Some companies, including Google-backed 23andme, have begun to provide customers with access to their own genetic data. (23andme actually stopped providing customers with genetic health data after being warned by the FDA that they need approval for some of these tests—the company says that they are working to fix this). Labs and companies are also in the very early stages of developing devices that read short DNA sequences using light waves, or a simple pinprick of blood.
In January, San Diego-based Illumina, a gene-sequencing company, announced that it can now sequence an entire genome for only $1,000. This may sound pricey, but just a decade ago a single human genome cost hundreds of millions of dollars to sequence. The price is likely to get even less expensive in future years.
This year, the number of people having their genomes sequenced could top 50,000, and that number should increase exponentially over the next few years as governments and health-care systems announce projects to sequence hundreds of thousands of people. Last year the U.K. announced plans to sequence 100,000 citizens by 2017. In the U.S., Kaiser Permanente has teamed up with the University of California at San Francisco to sequence 100,000 patients.
Eventually the mountains of data generated by our DNA and digital health records will be linked to Facebook and Twitter pages (or the future equivalent), and to those pink suede shoes you just bought and shared on the latest incarnation of Instagram. We may not like it, but the reality is that we give up this type of information to these companies every day. And if people want to keep getting the services they provide, they're going to keep trading data for it.
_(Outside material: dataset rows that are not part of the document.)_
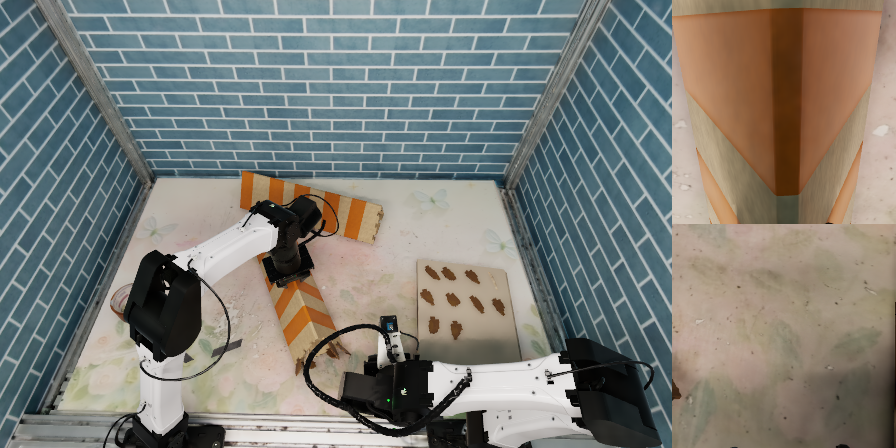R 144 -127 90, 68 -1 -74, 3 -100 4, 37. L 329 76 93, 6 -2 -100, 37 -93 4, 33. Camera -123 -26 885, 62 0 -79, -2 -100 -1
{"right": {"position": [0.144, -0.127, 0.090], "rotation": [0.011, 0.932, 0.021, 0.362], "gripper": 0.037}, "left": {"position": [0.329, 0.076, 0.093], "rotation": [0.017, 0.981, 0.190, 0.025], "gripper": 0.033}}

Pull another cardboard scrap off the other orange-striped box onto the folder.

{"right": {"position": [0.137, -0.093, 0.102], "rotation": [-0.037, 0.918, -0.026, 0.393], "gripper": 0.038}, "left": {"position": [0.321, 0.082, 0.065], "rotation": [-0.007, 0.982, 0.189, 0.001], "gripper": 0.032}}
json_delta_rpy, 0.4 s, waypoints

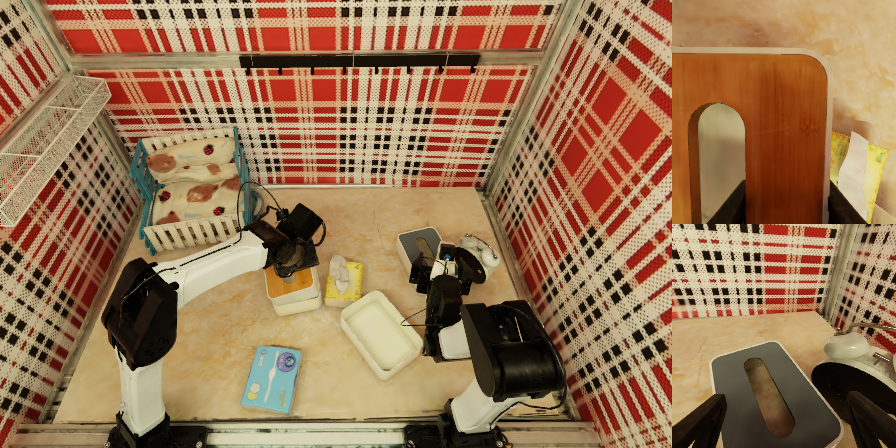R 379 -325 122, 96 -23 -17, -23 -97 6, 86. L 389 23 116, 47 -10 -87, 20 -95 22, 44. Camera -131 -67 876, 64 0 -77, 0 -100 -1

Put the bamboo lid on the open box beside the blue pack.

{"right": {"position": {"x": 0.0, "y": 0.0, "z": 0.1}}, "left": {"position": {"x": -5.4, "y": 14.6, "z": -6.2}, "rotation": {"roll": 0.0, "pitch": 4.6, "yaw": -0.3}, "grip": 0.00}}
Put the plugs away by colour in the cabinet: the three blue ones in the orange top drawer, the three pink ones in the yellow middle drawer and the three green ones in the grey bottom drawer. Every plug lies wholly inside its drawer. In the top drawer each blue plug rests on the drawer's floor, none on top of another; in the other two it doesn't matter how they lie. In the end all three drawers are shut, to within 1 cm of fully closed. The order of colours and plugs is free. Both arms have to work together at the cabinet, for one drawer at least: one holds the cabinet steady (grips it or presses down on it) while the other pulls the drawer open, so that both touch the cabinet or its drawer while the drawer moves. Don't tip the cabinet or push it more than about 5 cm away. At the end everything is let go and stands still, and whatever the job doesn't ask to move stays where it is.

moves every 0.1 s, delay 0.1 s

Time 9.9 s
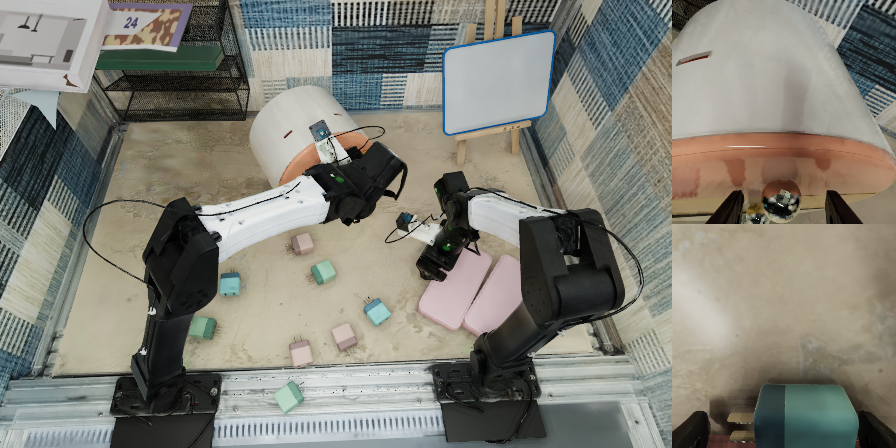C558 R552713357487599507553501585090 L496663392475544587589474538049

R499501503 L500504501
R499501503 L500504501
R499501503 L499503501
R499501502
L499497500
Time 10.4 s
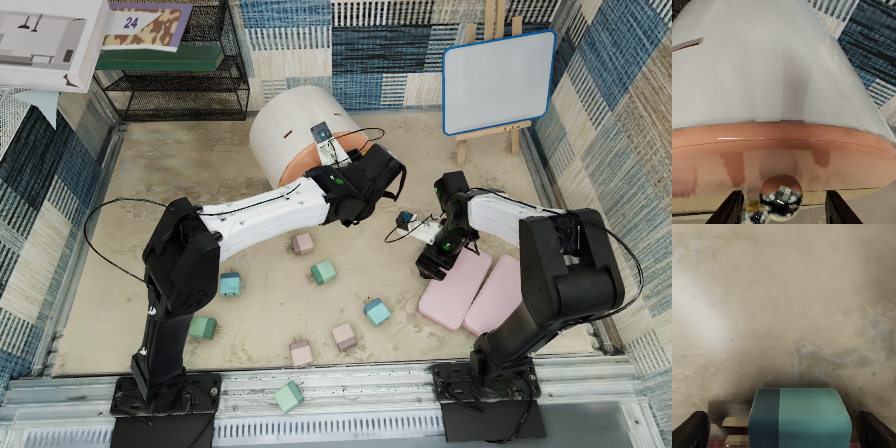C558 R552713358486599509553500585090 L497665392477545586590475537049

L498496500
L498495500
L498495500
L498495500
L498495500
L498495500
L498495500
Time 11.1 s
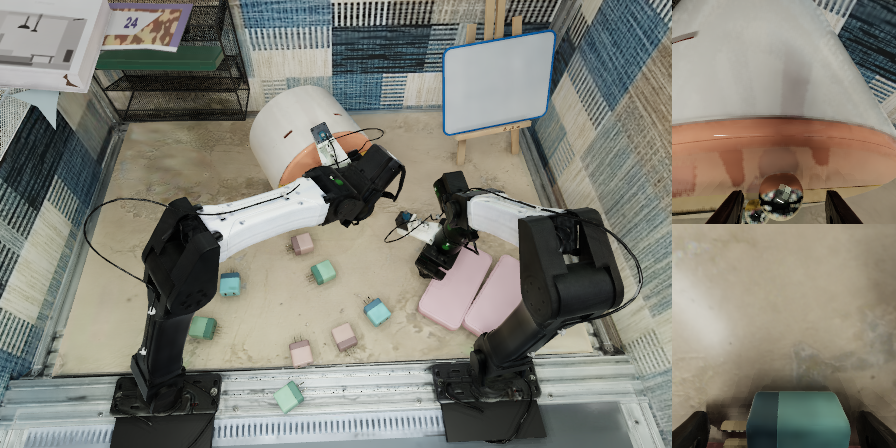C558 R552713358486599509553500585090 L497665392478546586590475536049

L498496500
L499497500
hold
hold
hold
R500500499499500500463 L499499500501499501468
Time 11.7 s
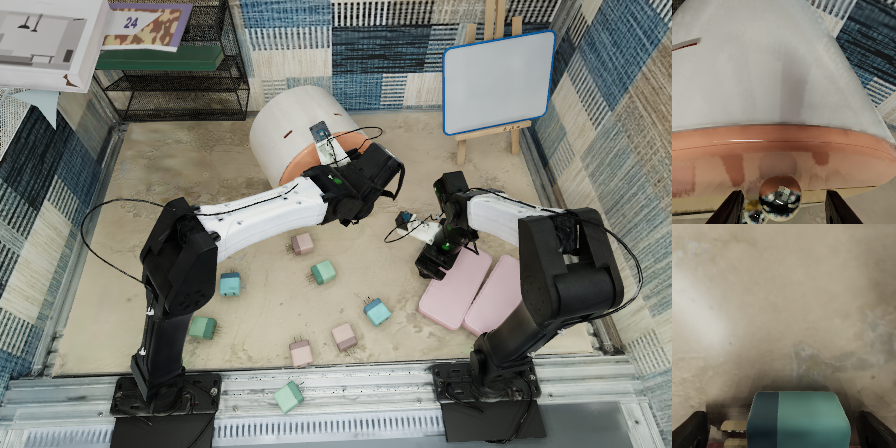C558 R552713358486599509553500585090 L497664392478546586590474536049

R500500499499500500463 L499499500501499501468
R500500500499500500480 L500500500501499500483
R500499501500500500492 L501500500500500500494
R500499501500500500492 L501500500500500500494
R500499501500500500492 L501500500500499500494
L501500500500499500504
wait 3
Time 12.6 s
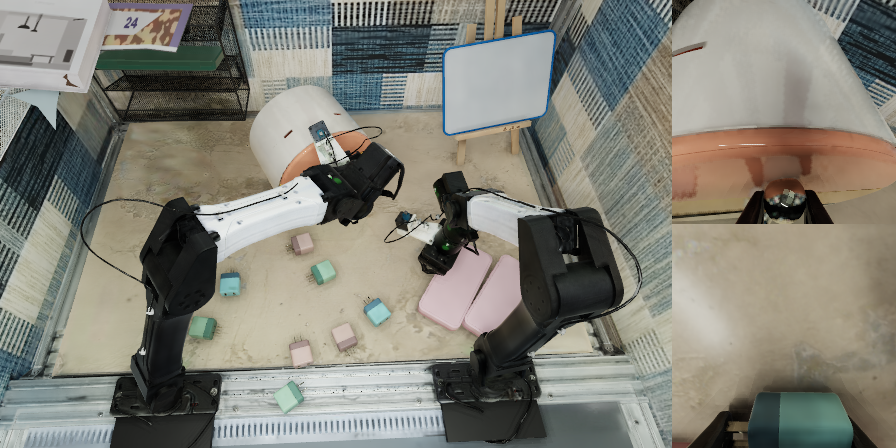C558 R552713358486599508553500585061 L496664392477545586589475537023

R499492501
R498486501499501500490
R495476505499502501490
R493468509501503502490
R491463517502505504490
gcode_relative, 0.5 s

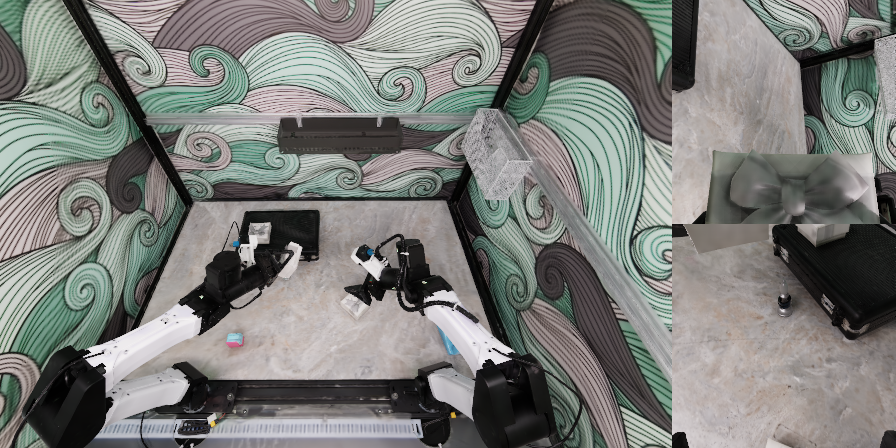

The result in a few years will be staggeringly complex statistical models designed to predict your behavior and to identify personality types, including those prone to violence or terrorism. Congress has passed a law barring health insurers and employers from using DNA to discriminate. Beyond this, however, we have few protections.
Genetic predictions will not be perfect or deterministic. It turns out that DNA is only part of the equation that makes you who you are or will be. Using genetic profiling for identifying terrorists or other personality types will also be imprecise and fraught with errors. Yet the more data amassed about individuals over time, the more accurate the modeling that creates the predictions.
For instance, scientists in a 2008 study associated a variant of the MAOA gene—the so-called "warrior gene"—to a predilection for violent behavior in some people. The statistical strength of this correlation is weak, and even if you have that genetic marker, you may in fact be a full-on pacifist. But let's say that one afternoon you as a carrier of this gene variant "liked" an essay by a former Palestinian commando-turned-diplomat. An hour later you got curious about Al-Qaeda and did a quick Google search. What if some search algorithm at the NSA then connected your social media data to your DNA? The next thing you know, the Transportation Security Administration is stopping you from boarding your flight home for the holidays.
This is just one hypothetical example. As we rush into an era of bigger and better data being crunched by legions of government and public sector employees, we may have to get used to our health information being hacked and interpreted incorrectly or in ways that might work against us. Of course, it would be better to have an open debate and transparent policies about this type of data now.
Failing that, we may wake up one morning to read that the NSA once again has been spying on us—only this time, it won't be about who we called or texted, but the secrets buried deep inside our cells that tell us a great deal about who we are and who we might be in the future.
Editor's note: An earlier version of this article contained a quote mistakenly attributed to Eric Topol. It has been removed.